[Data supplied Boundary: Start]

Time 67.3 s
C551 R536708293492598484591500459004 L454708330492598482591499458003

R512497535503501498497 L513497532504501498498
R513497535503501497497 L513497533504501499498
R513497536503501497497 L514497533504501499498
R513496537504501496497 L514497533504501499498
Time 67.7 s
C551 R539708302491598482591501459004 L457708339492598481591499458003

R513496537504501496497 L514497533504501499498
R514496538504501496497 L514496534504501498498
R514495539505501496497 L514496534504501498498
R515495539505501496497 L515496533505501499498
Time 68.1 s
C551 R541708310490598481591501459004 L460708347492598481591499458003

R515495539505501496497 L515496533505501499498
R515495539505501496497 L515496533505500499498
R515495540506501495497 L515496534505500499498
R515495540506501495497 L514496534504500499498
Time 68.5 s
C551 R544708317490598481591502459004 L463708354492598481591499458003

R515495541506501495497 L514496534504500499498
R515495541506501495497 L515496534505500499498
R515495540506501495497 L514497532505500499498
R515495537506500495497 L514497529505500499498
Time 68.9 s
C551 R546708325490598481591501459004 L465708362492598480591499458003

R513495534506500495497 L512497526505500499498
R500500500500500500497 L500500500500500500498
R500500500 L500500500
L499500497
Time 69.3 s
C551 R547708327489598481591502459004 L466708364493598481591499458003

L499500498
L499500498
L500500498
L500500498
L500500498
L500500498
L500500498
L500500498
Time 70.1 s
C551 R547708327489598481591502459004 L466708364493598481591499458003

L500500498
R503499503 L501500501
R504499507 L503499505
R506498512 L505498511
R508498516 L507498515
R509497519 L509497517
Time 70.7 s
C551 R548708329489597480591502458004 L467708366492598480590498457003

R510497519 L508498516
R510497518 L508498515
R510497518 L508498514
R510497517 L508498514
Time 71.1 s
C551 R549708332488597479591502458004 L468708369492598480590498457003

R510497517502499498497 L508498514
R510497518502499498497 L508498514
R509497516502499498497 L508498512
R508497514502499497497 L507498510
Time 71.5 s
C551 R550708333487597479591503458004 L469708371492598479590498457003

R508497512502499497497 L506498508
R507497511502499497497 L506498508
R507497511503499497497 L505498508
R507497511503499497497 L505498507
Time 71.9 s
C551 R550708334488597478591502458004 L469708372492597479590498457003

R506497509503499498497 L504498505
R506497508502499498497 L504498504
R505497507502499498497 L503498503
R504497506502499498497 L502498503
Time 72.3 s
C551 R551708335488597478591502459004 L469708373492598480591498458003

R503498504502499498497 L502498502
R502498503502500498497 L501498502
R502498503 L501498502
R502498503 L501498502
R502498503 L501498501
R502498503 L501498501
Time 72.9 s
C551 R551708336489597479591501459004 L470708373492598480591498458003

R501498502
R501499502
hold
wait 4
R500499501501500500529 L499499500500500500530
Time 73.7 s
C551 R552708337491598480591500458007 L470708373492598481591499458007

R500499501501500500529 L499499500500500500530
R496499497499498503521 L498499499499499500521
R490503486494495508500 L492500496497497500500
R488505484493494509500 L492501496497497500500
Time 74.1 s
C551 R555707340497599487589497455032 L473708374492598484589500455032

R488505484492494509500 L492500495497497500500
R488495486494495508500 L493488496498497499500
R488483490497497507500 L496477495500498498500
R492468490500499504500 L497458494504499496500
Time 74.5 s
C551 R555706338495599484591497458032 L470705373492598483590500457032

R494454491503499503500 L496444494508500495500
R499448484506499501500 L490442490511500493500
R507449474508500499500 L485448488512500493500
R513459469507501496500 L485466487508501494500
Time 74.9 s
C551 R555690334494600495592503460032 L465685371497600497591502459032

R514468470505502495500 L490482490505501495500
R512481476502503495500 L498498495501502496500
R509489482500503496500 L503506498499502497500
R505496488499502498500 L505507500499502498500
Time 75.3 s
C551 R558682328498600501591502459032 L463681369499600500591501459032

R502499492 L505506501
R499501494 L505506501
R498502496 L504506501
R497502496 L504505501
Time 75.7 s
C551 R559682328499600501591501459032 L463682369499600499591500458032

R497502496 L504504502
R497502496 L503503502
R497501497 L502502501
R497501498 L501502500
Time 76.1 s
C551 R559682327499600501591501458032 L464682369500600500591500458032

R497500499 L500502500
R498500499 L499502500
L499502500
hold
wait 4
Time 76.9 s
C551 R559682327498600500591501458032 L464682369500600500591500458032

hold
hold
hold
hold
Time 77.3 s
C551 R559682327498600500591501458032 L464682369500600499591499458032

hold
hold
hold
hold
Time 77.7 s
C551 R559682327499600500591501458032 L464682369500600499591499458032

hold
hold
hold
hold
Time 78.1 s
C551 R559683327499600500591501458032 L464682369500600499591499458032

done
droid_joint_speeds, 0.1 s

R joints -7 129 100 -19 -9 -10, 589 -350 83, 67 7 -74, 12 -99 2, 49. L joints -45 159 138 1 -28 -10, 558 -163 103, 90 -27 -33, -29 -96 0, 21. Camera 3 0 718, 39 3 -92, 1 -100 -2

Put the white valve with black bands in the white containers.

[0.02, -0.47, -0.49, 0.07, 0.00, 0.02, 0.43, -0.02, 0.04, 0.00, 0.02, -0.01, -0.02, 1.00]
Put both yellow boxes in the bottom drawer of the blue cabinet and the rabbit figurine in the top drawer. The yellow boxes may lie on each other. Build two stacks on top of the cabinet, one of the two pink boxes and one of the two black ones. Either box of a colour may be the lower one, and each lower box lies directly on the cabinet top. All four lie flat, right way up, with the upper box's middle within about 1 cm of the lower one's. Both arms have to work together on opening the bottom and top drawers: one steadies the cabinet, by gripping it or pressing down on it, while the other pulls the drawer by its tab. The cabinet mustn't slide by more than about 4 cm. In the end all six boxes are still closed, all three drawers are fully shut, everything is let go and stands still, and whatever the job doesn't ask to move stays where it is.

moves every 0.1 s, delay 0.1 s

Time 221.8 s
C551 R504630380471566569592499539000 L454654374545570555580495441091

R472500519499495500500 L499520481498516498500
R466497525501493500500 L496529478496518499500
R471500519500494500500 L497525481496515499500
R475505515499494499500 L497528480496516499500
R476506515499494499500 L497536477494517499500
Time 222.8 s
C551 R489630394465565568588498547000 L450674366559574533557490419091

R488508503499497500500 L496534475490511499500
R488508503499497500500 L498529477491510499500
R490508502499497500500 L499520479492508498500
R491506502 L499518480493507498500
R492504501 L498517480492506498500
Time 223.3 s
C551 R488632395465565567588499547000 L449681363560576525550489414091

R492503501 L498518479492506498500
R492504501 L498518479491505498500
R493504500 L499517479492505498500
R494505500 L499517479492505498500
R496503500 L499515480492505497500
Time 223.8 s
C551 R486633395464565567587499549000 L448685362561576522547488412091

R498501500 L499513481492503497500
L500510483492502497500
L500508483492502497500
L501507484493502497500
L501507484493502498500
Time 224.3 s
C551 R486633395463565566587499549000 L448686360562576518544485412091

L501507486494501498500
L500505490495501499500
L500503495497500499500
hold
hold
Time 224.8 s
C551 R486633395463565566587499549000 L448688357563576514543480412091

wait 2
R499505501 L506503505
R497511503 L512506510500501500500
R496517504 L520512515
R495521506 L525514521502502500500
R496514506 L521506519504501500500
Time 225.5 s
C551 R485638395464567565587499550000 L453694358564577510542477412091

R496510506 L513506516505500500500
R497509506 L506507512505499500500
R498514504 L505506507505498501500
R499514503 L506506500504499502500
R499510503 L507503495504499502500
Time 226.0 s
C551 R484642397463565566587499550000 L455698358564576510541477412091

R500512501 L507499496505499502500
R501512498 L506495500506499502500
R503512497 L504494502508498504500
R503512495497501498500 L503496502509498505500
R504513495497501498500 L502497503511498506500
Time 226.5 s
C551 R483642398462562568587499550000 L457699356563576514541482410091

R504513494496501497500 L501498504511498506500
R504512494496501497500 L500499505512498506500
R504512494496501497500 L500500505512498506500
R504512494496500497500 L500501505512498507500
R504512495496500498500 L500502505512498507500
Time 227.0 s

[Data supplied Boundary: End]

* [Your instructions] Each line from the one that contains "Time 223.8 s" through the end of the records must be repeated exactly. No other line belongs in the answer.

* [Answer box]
Time 223.8 s
C551 R486633395464565567587499549000 L448685362561576522547488412091

R498501500 L499513481492503497500
L500510483492502497500
L500508483492502497500
L501507484493502497500
L501507484493502498500
Time 224.3 s
C551 R486633395463565566587499549000 L448686360562576518544485412091

L501507486494501498500
L500505490495501499500
L500503495497500499500
hold
hold
Time 224.8 s
C551 R486633395463565566587499549000 L448688357563576514543480412091

wait 2
R499505501 L506503505
R497511503 L512506510500501500500
R496517504 L520512515
R495521506 L525514521502502500500
R496514506 L521506519504501500500
Time 225.5 s
C551 R485638395464567565587499550000 L453694358564577510542477412091

R496510506 L513506516505500500500
R497509506 L506507512505499500500
R498514504 L505506507505498501500
R499514503 L506506500504499502500
R499510503 L507503495504499502500
Time 226.0 s
C551 R484642397463565566587499550000 L455698358564576510541477412091

R500512501 L507499496505499502500
R501512498 L506495500506499502500
R503512497 L504494502508498504500
R503512495497501498500 L503496502509498505500
R504513495497501498500 L502497503511498506500
Time 226.5 s
C551 R483642398462562568587499550000 L457699356563576514541482410091

R504513494496501497500 L501498504511498506500
R504512494496501497500 L500499505512498506500
R504512494496501497500 L500500505512498506500
R504512494496500497500 L500501505512498507500
R504512495496500498500 L500502505512498507500
Time 227.0 s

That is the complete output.